26.5 Posterior prediction for regressions

This is an old version, view current version.

26.5 Posterior prediction for regressions

26.5.1 Posterior predictive distributions for regressions

Consider a regression with a single predictor $x_n$ for the training outcome $y_n$ and $\tilde{x}_n$ for the test outcome $\tilde{y}_n.$ Without considering the parametric form of any of the distributions, the posterior predictive distribution for a general regression in $\begin{eqnarray} p(\tilde{y} \mid \tilde{x}, y, x) & = & \int p(\tilde{y} \mid x, \theta) \cdot p(\theta \mid y, x) \, \textrm{d}\theta \\[4pt] & \approx & \frac{1}{M} \sum_{m=1}^M \, p(\tilde{y} \mid \tilde{x}, \theta^{(m)}), \end{eqnarray}$ where $\theta^{(m)} \sim p(\theta \mid x, y).$

26.5.2 Stan program

The following program defines a Poisson regression with a single predictor. These predictors are all coded as data, as are their sizes. Only the observed $y$ values are coded as data. The predictive quantities $\tilde{y}$ appear in the generated quantities block, where they are generated by random number generation.

data {
  int<lower=0> N;
  vector[N] x;
  array[N] int<lower=0> y;
  int<lower=0> N_tilde;
  vector[N_tilde] x_tilde;
}
parameters {
  real alpha;
  real beta;
}
model {
  y ~ poisson_log(alpha + beta * x);
  { alpha, beta } ~ normal(0, 1);
}
generated quantities {
  array[N_tilde] int<lower=0> y_tilde
    = poisson_log_rng(alpha + beta * x_tilde);
}

The Poisson distributions in both the model and generated quantities block are coded using the log rate as a parameter (that’s poisson_log vs. poisson, with the suffixes defining the scale of the parameter). The regression coefficients, an intercept alpha and slope beta, are given standard normal priors.
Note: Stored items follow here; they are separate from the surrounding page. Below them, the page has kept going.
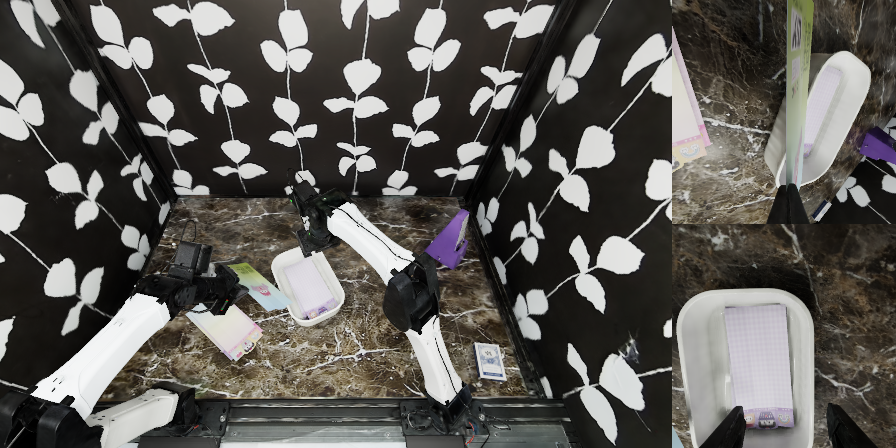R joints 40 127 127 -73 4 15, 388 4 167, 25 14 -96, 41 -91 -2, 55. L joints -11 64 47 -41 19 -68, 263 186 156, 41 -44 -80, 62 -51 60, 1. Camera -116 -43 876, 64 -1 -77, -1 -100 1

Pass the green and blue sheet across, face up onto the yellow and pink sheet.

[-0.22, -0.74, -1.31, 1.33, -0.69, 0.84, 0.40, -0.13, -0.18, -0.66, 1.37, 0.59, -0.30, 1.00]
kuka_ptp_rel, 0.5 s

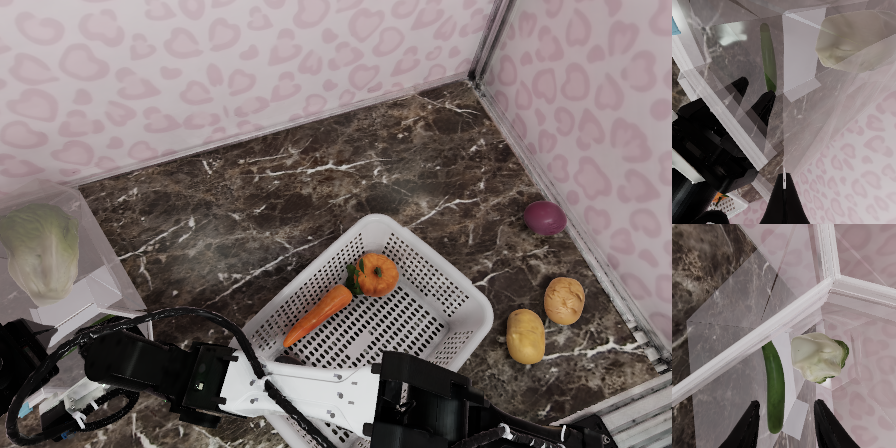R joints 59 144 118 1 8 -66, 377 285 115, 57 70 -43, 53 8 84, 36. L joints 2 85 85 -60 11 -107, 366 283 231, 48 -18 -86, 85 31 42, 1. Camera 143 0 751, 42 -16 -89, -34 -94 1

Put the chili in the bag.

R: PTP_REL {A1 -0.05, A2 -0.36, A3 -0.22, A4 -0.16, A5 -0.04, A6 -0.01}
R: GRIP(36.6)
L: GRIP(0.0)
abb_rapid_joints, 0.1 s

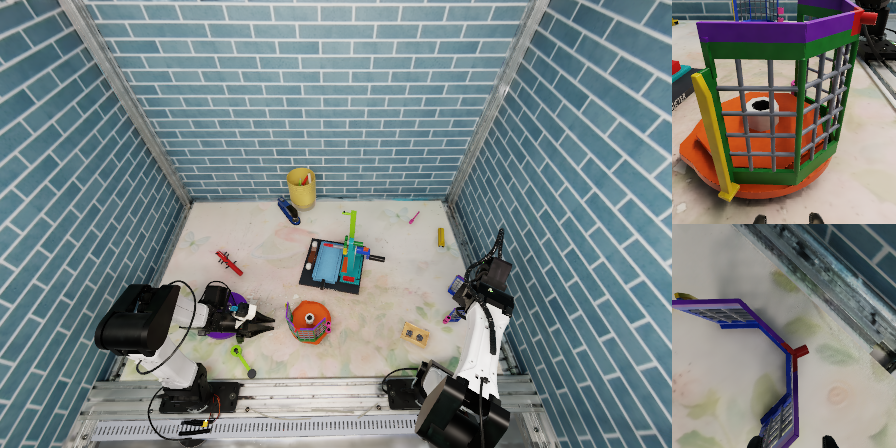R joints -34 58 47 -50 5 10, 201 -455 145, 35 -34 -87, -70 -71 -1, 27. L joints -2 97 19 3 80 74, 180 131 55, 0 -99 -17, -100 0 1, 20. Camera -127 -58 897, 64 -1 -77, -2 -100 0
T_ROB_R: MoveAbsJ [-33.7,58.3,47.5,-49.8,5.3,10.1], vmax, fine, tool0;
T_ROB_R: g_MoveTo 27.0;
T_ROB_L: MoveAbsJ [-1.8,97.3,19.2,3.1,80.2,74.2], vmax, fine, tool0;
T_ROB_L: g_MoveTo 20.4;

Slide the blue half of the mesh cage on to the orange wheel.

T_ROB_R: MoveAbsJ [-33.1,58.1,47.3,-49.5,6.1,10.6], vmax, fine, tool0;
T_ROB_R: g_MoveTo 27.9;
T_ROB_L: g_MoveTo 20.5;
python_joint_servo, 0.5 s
In the model block, the log rate for the Poisson is a linear function of the training data $x$ , whereas in the generated quantities block it is a function of the test data $\tilde{x}$ . Because the generated quantities block does not affect the posterior draws, the model fits $\alpha$ and $\beta$ using only the training data, reserving $\tilde{x}$ to generate $\tilde{y}.$

The result from running Stan is a predictive sample $\tilde{y}^{(1)}, \ldots \tilde{y}^{(M)}$ where each $\tilde{y}^{(m)} \sim p(\tilde{y} \mid \tilde{x}, x, y).$

The mean of the posterior predictive distribution is the expected value $\begin{align} \mathbb{E}[\tilde{y} \mid \tilde{x}, x, y] & = & \int \tilde{y} \cdot p(\tilde{y} \mid \tilde{x}, \theta) \cdot p(\theta \mid x, y) \, \textrm{d}\theta \\[4pt] & \approx & \frac{1}{M} \sum_{m = 1}^M \tilde{y}^{(m)}, \end{align}$ where the $\tilde{y}^{(m)} \sim p(\tilde{y} \mid \tilde{x}, x, y)$ are drawn from the posterior predictive distribution. Thus the posterior mean of y_tilde[n] after running Stan is the expected value of $\tilde{y}_n$ conditioned on the training data $x, y$ and predictor $\tilde{x}_n.$ This is the Bayesian estimate for $\tilde{y}$ with minimum expected squared error. The posterior draws can also be used to estimate quantiles for the median and any posterior intervals of interest for $\tilde{y}$ , as well as covariance of the $\tilde{y_n}.$ The posterior draws $\tilde{y}^{(m)}$ may also be used to estimate predictive event probabilities, such as $\mbox{Pr}[\tilde{y}_1 > 0]$ or $\mbox{Pr}[\prod_{n = 1}^{\tilde{N}}(\tilde{y_n}) > 1],$ as expectations of indicator functions.

All of this can be carried out by running Stan only a single time to draw a single sample of $M$ draws, $\tilde{y}^{(1)}, \ldots, \tilde{y}^{(M)} \sim p(\tilde{y} \mid \tilde{x}, x, y).$ It’s only when moving to cross-validation where multiple runs are required.